Endlich kehrt Vernunft ein...
achimfa 19.09.2018
4.
Das war auch fällig. Wir haben unbestritten heute die beste Luftqualität aller Zeiten in den Städten und dann brauchen wir ein Fahrverbot für tausende Autos? Die Hardwarelösung und Abwrackprämie sind überflüssig und wirken viel zu spät und sind eine gigantische Geld- und Recourcenverschwendung. Es ist zu hoffen, daß diesmal auch sachgerecht vor Gericht argumentiert wird. Zunächst sollten die Meßstationen, wie in anderen EU-Staaten auch, einfach korrekt nach EU-Richtlinie platziert werden und nicht direkt an der Fahrbahn in einer Häuserschlucht.
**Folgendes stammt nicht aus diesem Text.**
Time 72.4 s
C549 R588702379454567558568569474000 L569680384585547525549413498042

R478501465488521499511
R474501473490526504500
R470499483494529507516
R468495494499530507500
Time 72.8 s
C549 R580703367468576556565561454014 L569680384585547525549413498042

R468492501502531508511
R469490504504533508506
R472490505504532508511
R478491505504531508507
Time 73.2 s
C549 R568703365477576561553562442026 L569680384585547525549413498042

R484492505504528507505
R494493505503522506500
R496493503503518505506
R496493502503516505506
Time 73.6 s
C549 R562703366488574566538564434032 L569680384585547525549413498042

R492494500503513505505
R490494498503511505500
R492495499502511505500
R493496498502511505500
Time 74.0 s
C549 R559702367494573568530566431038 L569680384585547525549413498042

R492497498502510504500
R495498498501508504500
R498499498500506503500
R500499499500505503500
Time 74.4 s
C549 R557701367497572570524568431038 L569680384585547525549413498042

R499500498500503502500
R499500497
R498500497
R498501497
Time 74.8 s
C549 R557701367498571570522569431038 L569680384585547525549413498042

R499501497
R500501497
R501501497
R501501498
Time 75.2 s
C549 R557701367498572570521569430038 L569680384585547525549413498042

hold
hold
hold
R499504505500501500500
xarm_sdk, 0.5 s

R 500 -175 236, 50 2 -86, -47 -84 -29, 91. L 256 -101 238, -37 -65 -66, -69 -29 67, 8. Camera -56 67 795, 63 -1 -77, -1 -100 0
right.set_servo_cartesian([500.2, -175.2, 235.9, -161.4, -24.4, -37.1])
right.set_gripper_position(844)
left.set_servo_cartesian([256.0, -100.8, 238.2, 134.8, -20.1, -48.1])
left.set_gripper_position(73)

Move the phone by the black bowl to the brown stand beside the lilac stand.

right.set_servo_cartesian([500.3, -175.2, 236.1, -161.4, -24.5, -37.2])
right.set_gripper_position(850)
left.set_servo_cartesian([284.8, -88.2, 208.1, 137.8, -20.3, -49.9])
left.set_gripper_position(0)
Die EU-Richtlinie erlaubt eine Entfernung bis zu 10 m zur Straße und wenn man dazu als Hintergrund einen Park oder freien Platz wählen würde, dort wo sich Menschen wirklich länger als eine Ampelphase aufhalten, werden die Grenzwerte garantiert eingehalten. Aber dazu fehlt anscheinend noch der politische Wille. Zudem ist die gesundheitliche Relevanz des Grenzwertes (40 µg) in Frage zu stellen, angesicht alternativer Grenzwerte (USA 100 µg/m³, 950 µg/m³ an Arbeitsplätzen in Industrie u. Handwerk (Schweiz 6000 µg/m³ !)
alfred13 19.09.2018
5. Gut so!
Endlich eine Landesregierung, die sich nicht der Willkür eines Einzelrichters (!) am Frankfurter Verwaltungsgericht, der anscheinend Weltenretter spielen will, unterwirft. Endlich!